Popular Culture Review Vol. 12, No. 1, February 2001 | Page 57
Martha Stewart’s Intimate Invitations
To e-commerce
Consumption is women’s work claim Hall and Neitz (107). Today, women are
able to consume from the comfort of home or office via e-commerce. E-commerce
sites provide a new avenue to consumption. Increasingly, these sites apply to every
aspect of consumption. Some e-commerce sites, particularly those offering on
line shopping, may be made more attractive to consumers through the use of
mediated interpersonal communication strategies. These efforts to use Web sites
to market products may expand the way we think about communication.
More than a decade ago, Cathcart and Gumpert described a dynamic interactive
system in which mass media and interpersonal communication are inextricably
intertwined; the system included interpersonal mediated communication as a form
of communication (Gumpert and Cathcart 30). Their theoretical model of
communication “relates our social system to our media of communication and our
individual uses of media to our need for socialization” (Gumpert and Cathcart 25).
Drucker, Tentokali, and Gumpert claim that the “relationship of the private
and public worlds have undergone dramatic changes as a result of developments in
media technologies” (Drucker, Tentokali, and Gumpert 55). One area in which
media technologies, specifically the personal computer, have brought about such
changes is on-line shopping.
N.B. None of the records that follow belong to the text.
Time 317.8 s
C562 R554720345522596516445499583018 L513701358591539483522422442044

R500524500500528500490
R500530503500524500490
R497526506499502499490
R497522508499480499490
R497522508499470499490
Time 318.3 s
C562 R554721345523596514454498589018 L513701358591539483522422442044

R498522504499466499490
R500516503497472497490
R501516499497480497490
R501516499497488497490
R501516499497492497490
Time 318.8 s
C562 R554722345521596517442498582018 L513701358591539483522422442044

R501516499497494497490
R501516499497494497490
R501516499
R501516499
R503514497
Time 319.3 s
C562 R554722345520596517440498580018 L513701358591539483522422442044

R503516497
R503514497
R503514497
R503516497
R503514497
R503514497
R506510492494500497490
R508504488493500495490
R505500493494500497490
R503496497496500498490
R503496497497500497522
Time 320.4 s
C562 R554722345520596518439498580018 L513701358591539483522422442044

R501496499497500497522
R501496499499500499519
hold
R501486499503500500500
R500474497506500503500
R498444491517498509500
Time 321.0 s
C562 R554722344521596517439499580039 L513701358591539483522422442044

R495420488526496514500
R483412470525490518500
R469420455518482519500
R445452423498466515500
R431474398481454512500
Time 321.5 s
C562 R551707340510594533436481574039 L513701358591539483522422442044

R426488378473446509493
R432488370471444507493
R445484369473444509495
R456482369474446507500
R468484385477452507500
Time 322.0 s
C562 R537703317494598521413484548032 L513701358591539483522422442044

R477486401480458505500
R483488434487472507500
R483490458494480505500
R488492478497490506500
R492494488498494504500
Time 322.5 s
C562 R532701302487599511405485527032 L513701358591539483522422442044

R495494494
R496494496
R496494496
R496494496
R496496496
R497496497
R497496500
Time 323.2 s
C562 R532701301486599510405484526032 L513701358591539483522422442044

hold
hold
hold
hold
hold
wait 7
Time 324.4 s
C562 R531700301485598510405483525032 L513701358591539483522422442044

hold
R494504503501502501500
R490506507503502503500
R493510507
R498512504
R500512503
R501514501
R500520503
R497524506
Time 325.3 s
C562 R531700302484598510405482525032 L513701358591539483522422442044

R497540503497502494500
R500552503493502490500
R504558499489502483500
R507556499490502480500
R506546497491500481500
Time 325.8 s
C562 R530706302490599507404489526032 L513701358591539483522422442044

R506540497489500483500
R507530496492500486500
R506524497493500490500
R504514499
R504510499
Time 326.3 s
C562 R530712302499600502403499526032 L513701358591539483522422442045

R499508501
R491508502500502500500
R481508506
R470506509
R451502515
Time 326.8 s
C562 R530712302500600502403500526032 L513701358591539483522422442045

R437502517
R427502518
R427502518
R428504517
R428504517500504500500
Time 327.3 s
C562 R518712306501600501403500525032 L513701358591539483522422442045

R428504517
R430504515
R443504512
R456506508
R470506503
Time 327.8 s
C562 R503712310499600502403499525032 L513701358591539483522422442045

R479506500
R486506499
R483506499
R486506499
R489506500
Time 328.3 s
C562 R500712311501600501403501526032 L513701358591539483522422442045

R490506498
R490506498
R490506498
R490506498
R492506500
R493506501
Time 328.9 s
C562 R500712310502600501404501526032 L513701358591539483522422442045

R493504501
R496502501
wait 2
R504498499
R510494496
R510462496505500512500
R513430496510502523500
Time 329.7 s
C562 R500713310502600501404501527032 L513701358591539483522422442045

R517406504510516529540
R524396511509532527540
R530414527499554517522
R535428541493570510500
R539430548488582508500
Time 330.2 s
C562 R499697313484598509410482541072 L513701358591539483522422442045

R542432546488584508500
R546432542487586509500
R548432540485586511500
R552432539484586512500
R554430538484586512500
On-line shopping in virtual marketplaces brings the
public marketplace into the private sphere of the home. A significant difference
between the actual marketplace and the virtual marketplace is that on-line shopping
is shopping in isolation, with no interpersonal interaction between actual
shopkeepers and customers.
Using Cathcart and Gumpert’s theoretical perspective, this article presents a
critical examination of on-line shopping using the Martha Stewart Living
Omnimedia Web site, www.marthastewart.com, as a sort of case study. This Web
site illustrates the exploitation of the illusion of interpersonal mediated
communication. This paper will show that the strategies of mediated interpersonal
communication, a form of interpersonal mediated communication, are used to guide
e-customers through the virtual marketplace of Martha’s Web Store, where
customers are urged to buy nostalgia-oriented products.
The rapid development of this Web site will be chronicled. This will help to
demonstrate the use of this marketing/e-commerce tool to create and satisfy
consumer demand for products associated with the Martha Stewart Living
Omnimedia (MSLO) Web site, magazine, radio and television shows, and books.